Competitors were hesitant to duplicate the offer, fearful of the cost and expectant of abuse by consumers.
To an overwhelming percentage and absolute number of Macy’s customers the money-back guarantee was appreciated, respected and valued. Abuse of the privilege was isolated and very occasional.
NOTHING LASTS FOREVER
Over time other retail networks introduced, promoted and adhered to the ideals, led by Costco, Target, Nordstrom and Kohl’s.
Increasingly, consumer expectations changed and reached higher planes.
A competitive advantage was transformed into a basic essential. Not to do so precluded one from the prospective shopping list.
Many business laggards still suffer from a loss of opportunity, revenue, profits, repeat and referral business, as well as loyalty, - unaware or alive to the importance and centrality of explicit and implicit guarantees.
Major motor vehicle manufacturers (for a long time) offered limited warranties related to the purchase of new cars.
Local dealerships extended similar, restricted assurances with the sale of used vehicles.
In the former instance, the deal was typically valid for 12 months or 12,000 kilometres – whichever lapsed first. For used vehicles the offer was three months or 3,000 kilometres. Measured peace-of-mind.
In the current marketplace seven-year, unrestricted-kilometre guarantees – with capped service costings – are not unusual. For a significant percentage of consumers that represents a risk-free proposition, with the resale value of the vehicle is written down to nothing. Hence, any price paid is a bonus.
It makes for easier, - not necessarily easy, - decision making.
Contemporary consumers tend to be better informed, more discerning, demanding, price-sensitive and aware of their rights (and prepared to exercise them) than ever before.
Accordingly, guarantees are often considered to be a given. That is, implicit.
No one wants to, or indeed does read the fine print of (sales/supply) contracts.

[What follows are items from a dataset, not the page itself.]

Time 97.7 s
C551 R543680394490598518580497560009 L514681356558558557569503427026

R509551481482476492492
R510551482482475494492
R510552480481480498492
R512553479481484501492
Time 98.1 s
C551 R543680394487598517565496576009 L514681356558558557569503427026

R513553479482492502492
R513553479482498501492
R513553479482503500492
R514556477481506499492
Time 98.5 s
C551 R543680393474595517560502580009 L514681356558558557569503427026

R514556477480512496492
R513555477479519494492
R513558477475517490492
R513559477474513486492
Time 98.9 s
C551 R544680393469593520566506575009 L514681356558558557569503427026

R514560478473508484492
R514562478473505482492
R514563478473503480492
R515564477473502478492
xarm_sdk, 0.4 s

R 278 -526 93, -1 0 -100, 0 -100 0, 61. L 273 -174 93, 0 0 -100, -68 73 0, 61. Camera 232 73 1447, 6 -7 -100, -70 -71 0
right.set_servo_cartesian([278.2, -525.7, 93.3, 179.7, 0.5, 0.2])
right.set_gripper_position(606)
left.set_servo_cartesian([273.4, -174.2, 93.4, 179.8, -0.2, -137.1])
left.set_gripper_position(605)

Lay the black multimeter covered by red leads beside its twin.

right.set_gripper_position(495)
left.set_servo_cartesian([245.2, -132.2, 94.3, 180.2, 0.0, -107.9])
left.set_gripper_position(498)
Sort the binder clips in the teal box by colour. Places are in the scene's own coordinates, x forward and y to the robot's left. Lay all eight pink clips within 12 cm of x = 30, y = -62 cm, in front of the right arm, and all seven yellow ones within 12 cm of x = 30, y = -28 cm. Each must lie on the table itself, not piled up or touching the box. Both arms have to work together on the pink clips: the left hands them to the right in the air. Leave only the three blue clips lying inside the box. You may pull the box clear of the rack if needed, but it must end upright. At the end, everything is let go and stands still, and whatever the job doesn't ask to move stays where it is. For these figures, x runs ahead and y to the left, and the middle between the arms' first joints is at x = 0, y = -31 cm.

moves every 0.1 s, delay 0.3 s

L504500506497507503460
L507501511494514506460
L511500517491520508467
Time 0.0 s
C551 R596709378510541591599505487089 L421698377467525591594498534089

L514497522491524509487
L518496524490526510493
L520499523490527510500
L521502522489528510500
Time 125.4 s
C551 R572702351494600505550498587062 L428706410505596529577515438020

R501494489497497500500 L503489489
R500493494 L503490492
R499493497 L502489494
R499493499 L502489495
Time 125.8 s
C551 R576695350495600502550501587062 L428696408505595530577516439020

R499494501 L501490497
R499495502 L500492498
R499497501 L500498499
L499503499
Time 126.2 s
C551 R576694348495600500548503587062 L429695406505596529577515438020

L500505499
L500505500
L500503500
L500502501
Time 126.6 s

Access to, and a preparedness to share experiences on social media have tipped the scales of balance and justice in favour of the customer. Guaranteed.
SOME THINGS CAN’T BE GUARANTEED
One particular Asia-based international airline would find it difficult to win favour and increased custom by extending a money-back guarantee.
Two high-profile instances, in which hundreds of passenger lives were lost, are indelibly imprinted into the minds of people around the world.
That makes guarantees non-negotiable and, possibly, inappropriate.
Safety is sine qua non (second to none).
The calendar year 2017 recorded the lowest global number of paying passenger casualties. It was not a perfect record, but did reinforce the high expectations about safety by intending and actual airline passengers.
Consequently, Qantas has lost any competitive advantage based on its safety record, and the endorsement of actors Tom Cruise and Dustin Hoffman in the movie Rain Man.
Sometimes things don’t need to be promised or guaranteed, - just delivered.